Joaquin Benoit (26%): Jose Valverde‘s stint as the Tigers’ closer seems to be drawing to a close as Benoit was called upon to save the game on Sunday vs. the Twins. Benoit seems the most likely closer option behind Valverde as he’s gotten four saves this season and is putting up a stellar 1.80 ERA, 1.00 WHIP, and 10.5 K/9. Jim Leyland seems reluctant to give top prospect Bruce Rondon another chance despite the fact that he’s dominating the minors once again with 13 saves, 1.05 ERA, 0.94 WHIP, and 12.6 K but that could change as well since the Tigers prefer to have Benoit work the eighth.
Colby Rasmus (24%): Rasmus is incredibly frustrating and inconsistent when it comes to fantasy production but when he gets rolling he’s definitely worth a roster spot. He’s playing solid ball right now, owning a .251/.316/.476 line with 13 HR, 36 RBI, and 30 R over 65 games. More importantly, he’s homered in three straight and has added seven homers and 18 RBI over his last 24 games. He’s worth a spot right now, though probably not for too long. SJN’s AccuScore projections have him at .226 BA, 13 HR, 41 RBI, and 44 R the rest of the way which sounds very right.
Tyler Colvin (12%): With injuries plaguing the Rockies, Colvin will see an even more important role for the foreseeable future. Since being recalled from the minors, he’s batting .304 with three homers, nine RBI, and seven runs in 23 at-bats. Colvin batted .290 last season with 18 HR and 72 RBI in 420 at-bats and hit nine homers over 55 games during his minors stint so he’s definitely worth a shot.

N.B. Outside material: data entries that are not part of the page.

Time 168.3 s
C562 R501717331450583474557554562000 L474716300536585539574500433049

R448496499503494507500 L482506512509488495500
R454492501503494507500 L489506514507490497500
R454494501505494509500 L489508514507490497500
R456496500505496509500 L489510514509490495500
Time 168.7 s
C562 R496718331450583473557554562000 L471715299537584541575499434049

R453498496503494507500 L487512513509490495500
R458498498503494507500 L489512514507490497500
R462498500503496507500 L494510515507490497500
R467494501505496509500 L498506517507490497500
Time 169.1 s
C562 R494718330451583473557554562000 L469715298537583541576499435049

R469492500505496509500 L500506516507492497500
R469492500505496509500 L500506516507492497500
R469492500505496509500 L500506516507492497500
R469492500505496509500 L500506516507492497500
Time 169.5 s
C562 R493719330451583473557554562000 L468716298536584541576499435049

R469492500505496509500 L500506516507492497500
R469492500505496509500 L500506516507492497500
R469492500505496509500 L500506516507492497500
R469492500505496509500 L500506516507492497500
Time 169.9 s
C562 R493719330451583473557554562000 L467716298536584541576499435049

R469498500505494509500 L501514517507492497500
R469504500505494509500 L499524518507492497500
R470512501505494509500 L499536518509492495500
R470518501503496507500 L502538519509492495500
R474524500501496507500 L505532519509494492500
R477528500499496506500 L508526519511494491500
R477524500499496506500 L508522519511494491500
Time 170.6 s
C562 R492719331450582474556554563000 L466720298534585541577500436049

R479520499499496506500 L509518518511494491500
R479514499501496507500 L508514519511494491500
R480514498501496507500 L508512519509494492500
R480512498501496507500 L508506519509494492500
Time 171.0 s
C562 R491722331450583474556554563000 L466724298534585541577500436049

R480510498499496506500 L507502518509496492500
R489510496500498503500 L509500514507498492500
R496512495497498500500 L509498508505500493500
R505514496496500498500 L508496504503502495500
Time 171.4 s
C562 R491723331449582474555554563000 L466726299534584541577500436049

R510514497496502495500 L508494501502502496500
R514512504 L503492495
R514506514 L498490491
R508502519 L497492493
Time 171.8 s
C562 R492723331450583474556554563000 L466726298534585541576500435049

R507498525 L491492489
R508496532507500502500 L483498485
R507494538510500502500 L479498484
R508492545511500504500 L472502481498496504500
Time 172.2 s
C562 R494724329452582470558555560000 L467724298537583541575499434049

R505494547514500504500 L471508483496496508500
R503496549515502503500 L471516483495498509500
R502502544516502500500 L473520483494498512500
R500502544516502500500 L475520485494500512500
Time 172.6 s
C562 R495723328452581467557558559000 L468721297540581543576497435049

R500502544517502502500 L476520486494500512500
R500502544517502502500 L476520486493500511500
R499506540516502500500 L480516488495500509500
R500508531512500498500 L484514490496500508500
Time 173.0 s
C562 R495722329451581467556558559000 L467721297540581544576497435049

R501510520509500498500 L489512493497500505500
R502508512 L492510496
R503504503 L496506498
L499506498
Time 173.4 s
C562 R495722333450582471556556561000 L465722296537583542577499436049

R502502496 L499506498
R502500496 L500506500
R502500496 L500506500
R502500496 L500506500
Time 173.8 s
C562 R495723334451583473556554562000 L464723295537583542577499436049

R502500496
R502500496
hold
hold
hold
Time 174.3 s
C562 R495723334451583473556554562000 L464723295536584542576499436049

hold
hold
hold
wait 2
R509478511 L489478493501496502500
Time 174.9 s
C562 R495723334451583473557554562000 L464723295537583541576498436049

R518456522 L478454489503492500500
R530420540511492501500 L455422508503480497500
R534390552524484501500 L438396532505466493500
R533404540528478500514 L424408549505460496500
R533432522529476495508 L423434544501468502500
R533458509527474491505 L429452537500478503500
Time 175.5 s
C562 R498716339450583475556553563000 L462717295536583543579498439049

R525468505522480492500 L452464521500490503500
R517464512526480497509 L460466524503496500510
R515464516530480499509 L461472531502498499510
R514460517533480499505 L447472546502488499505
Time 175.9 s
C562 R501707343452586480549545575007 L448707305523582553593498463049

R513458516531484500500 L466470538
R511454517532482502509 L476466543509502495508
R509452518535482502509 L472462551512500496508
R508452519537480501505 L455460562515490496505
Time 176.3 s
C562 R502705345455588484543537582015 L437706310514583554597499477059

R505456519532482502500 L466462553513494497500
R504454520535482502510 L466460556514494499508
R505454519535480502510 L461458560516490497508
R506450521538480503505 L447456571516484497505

Corey Kluber (14%): After a lousy effort in 2012 (2-5, 5.14 ERA, 1.49 WHIP) and seven mediocre years in the minors (44-50, 4.42 ERA, 1.41 WHIP, 9.1 K/3.6 BB) Kluber is suddenly a fantasy commodity. He currently stands at 5-4 with a 3.58 ERA, 1.18 WHIP, 65 K/12 BB. I have trouble seeing him keep his run total down over a full season but his strikeouts make him a worthwhile pickup while he’s playing well. Over his last five starts he has put up a 1.76 ERA, .213 BAA, and 32 K/6 BB in 30.2 IP. Still, he gives up too many hits (9.0/9 this season, 10.9/9 last season) and his walks (1.7/9) are considerably down from his usual. After this hot streak is over and that WHIP levels out, so will the ERA.
Jason Castro (30%): I haven’t been too inclined to pick up the former top 100 prospect, likely because I share most people’s distaste for Astros’ players, but his sudden explosion of power has gotten me interested. Over his last 10 games, Castro has added three homers, six runs batted in, five runs, and three doubles, bringing his totals to .270, 10 HR, 23 RBI, 29 R, 18 2B. It’s not that impressive and but homers at catcher are usually a rarity. Either way, I don’t buy it, he has already matched his minor league and Major League career high of 10 HR and he’s only a short-term pick-up right now while he’s hot. SJN’s AccuScore projections have him at .255 BA, 10 HR, 26 RBI the rest of the way which sounds about right, I’d give him a couple less home runs.